Внезапно моя жена отказалась ехать дальше: горный воздух действовал на нее еще хуже, чем городской, она не верила, что такой отдых на природе прибавит ей здоровья. Я был того же мнения; в насыщенной электричеством атмосфере мои волосы шевелились и трещали. Разумнее всего было как можно скорее вернуться. Я теперь уже жалел, что потащил сюда жену. Мы высадились у придорожной гостиницы и стали ждать обратного транспорта. Хозяева позаботились о больной и помогли ей при посадке. Мы двинулись в обратный путь. Ночь настигла нас у болот. С них поднимались гнилые, удушливые испарения. При свете экипажного фонаря я разглядел несколько мусульманских могил — наполовину погруженные в пузырящуюся тинистую воду надгробия с изображенными на них тюрбанами. Сырость затрудняла нам дыхание. Со всех сторон слышались шорох и шуршание — то шевелились болотные демоны. Мою жену знобило, она вся прижалась ко мне. Когда мы въехали в город, было два часа ночи. Теперь я знал, что привез домой смертельно больную.

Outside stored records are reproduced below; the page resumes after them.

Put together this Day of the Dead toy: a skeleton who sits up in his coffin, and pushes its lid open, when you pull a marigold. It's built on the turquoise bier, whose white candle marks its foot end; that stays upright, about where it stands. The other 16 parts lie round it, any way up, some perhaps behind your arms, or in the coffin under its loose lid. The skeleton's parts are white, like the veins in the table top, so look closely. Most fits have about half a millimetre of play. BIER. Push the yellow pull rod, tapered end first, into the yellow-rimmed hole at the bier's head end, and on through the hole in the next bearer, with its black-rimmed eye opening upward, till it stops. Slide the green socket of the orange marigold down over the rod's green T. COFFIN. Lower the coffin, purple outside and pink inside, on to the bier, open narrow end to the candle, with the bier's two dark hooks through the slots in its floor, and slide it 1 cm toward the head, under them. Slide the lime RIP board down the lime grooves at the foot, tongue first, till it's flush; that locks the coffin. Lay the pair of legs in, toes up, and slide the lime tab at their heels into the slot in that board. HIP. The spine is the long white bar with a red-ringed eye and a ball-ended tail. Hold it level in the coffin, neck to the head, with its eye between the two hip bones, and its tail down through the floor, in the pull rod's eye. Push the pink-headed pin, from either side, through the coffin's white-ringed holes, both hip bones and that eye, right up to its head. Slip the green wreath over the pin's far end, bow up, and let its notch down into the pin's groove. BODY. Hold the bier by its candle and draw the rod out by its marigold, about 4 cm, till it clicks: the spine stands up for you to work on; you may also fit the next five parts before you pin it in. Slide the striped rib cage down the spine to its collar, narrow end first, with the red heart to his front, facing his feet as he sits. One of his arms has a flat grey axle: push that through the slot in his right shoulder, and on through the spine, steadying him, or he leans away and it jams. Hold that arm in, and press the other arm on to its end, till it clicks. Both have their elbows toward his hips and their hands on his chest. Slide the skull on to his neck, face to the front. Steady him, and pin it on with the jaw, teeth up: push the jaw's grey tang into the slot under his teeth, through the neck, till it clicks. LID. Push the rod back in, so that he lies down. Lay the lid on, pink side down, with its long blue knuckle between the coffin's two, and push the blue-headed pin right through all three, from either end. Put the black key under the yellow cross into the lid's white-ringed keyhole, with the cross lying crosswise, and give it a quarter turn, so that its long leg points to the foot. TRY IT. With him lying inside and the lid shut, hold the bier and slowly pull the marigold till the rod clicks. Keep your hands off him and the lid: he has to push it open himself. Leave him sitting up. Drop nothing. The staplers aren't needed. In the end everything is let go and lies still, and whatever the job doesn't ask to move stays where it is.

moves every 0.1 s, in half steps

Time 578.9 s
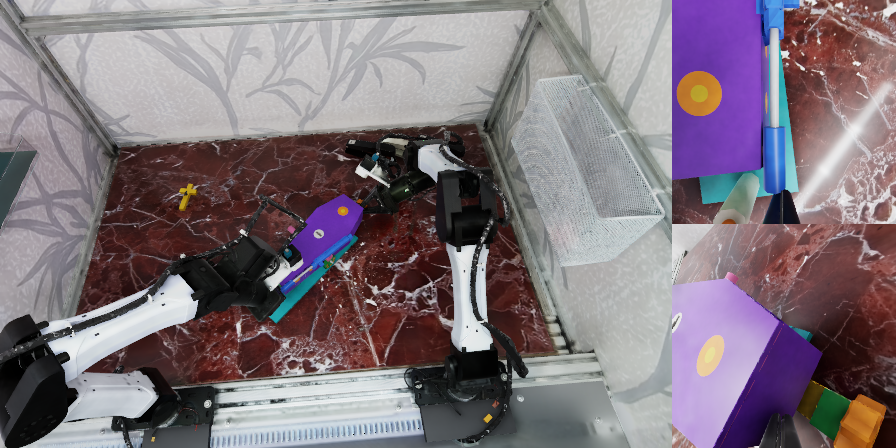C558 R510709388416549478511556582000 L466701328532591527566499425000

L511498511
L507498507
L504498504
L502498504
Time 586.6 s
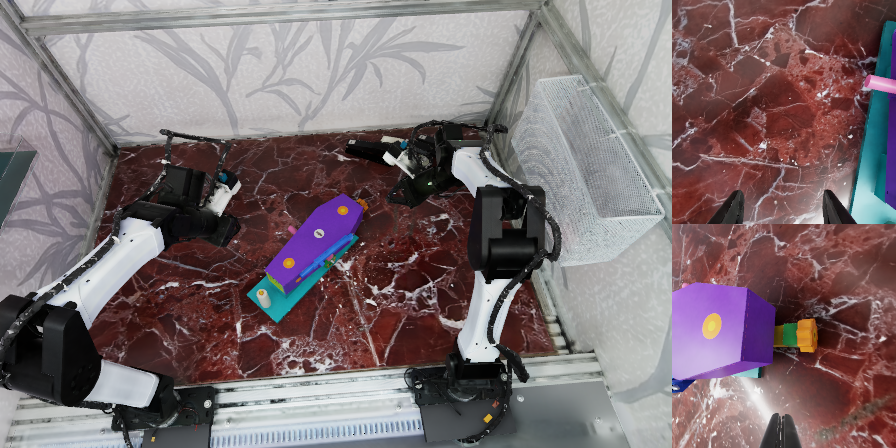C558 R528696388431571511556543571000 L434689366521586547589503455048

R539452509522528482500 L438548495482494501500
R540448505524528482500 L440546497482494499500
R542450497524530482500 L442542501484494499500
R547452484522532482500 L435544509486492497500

На другой день я пытался разыскать врача, чтобы рассказать ему о нашем неудачном предприятии. На вилле его не было. По пути домой я обратил внимание на двоих мужчин. Они следовали за дамой, которая свернула передо мной на Длинную улицу. Я узнал их: это были мой сосед — студент — и де Неми. Оба, кажется, только теперь заметили, что преследуют одну и ту же цель. На моих глазах дело дошло до стычки. Не могу сказать точно, с чего она началась. Я видел только, как они вместе вошли в темный подъезд дома, из которого в следующий миг вылетела шляпа студента. Она шлепнулась прямо в уличную грязь. Чтобы остаться неузнанным и не помешать соперникам, я резко ускорил шаг и перешел на другую сторону улицы. Преследуемая дама стояла как раз там, перед окном платной библиотеки. Мне показалось, что я где-то уже видел ее. Она была высокого роста, одета весьма элегантно; ее каштановые волосы были собраны в тугой толстый узел на затылке. Лица ее я не видел. Видимо, она не заметила, что на нее охотились двое мужчин, потому что спокойно повернулась и направилась обратно, навстречу мне. Я узнал ее: госпожа Мелитта Лампенбоген — и подивился ее безупречной, легкой походке. И тут я встретил ее взгляд… я смотрел в белую пустоту… как удар по мозгу… это были глаза той старой нищенки'.